In step 5, a stop command is output to the car vibration suppression activation device 21 and the car vibration suppression device 16 is stopped . Thereby, the attraction of the car-side electromagnet 17 and the landing-side electromagnet 18 is released, the fixed state of the car 10 and the landing 13 is released, and the movement of the car 10 is started.

  Next, the effect of providing the car vibration suppression device 16 that generates a suction force between both the landing 13 and the car 10 will be physically described.

  There is a Dalanvale dynamic force balancing method as a method of derivation of the equation of motion. According to this Dalanvale dynamic force balancing method, in a vibrating system, an object of a certain mass moves with a certain acceleration. When the object is moving, a force (inertial force) acting in a direction to reduce the acceleration of the object acts, and when a mass object moves at a certain speed, a force (damping force) acting in a direction to reduce the object speed acts When an object with a certain mass is deformed, a force (restoring force) acting in a direction to reduce the deformation of the object is said to be acting. Then, when the object is vibrating, if the time is stopped and the sum of the dynamic resistance force at a certain moment is set to zero, inertial force + damping force + restoring force = 0 is obtained. Yes.

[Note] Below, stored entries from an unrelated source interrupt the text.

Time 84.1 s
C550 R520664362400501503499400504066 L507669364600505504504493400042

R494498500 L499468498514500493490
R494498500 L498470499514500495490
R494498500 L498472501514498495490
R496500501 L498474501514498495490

  For the longitudinal vibration of the elevator apparatus, the dynamic force balancing method of the duramber can be applied. Therefore, when the longitudinal vibration of the elevator apparatus is considered by applying this principle, the equation of motion due to the longitudinal vibration of the elevator apparatus is considered. Is expressed by the following equation 1 using the car mass m, the spring constant k (> 0), and the damping coefficient c (> 0). By generating the suction force F by the car vibration suppression device 16, It can be shown as the following two formulas. The first term in the following formulas 1 and 2 is the inertial force, the second term is the damping force, and the third term is the restoring force.

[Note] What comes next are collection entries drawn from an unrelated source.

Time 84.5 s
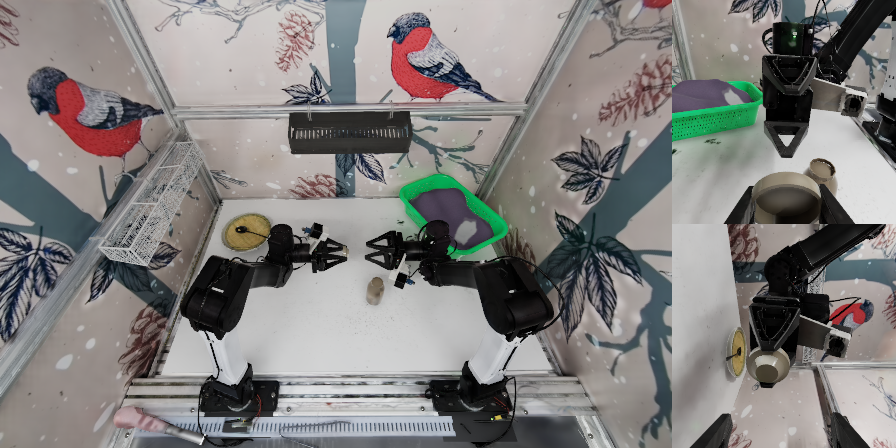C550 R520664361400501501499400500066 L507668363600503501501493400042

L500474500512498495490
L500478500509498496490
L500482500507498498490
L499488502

  The suction force by the car vibration suppression device 16 is attached so that the level difference between the floor of the car 10 and the floor of the landing 13 is eliminated, so that the vertical direction is centered on the position where the level difference is zero. Can be expressed by using a spring constant k1 (> 0) like F = −k1x, and substituting this F = −k1x into the above two equations gives the following three equations. Thus, the generation of the suction force F increases the spring constant teaching according to the following three formulas. That is, the spring constant of the system can be increased. Therefore, by operating the car vibration shaving device 16, it is possible to suppress the fluffy vertical vibration.

Embodiment 2. FIG.
Next, an elevator apparatus according to Embodiment 2 will be described. FIG. 5 is a partial configuration diagram illustrating the elevator apparatus according to the second embodiment, and corresponds to FIG. 2 of the first embodiment.

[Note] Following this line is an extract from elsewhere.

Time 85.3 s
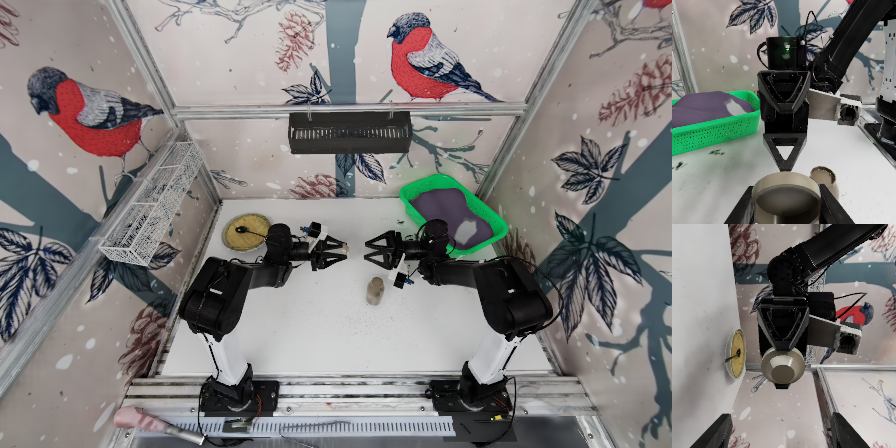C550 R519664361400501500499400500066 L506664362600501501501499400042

  In FIG. 5, a guide device 50 is provided on the floor of the car 10, and a permanent magnet 51 is attached to the guide device 50 so as to be slidable in the left-right direction in the drawing. A shoe 53 is attached to the permanent magnet 51 via an attachment member 52. The shoe 53 is configured to face the guide rail 54 of the elevator apparatus, and has a friction surface that generates friction with the guide rail 54. One end of a spring member 55 that functions as a pull-in device is attached to the guide device 50, and the other end of the spring member 55 is fixed to the bottom of the car 10. The guide device 50, the mounting member 52, the shoe 53, and the spring member 55 constitute rail friction generating means 56. Other configurations are the same as those in the first embodiment, and a description thereof will be omitted.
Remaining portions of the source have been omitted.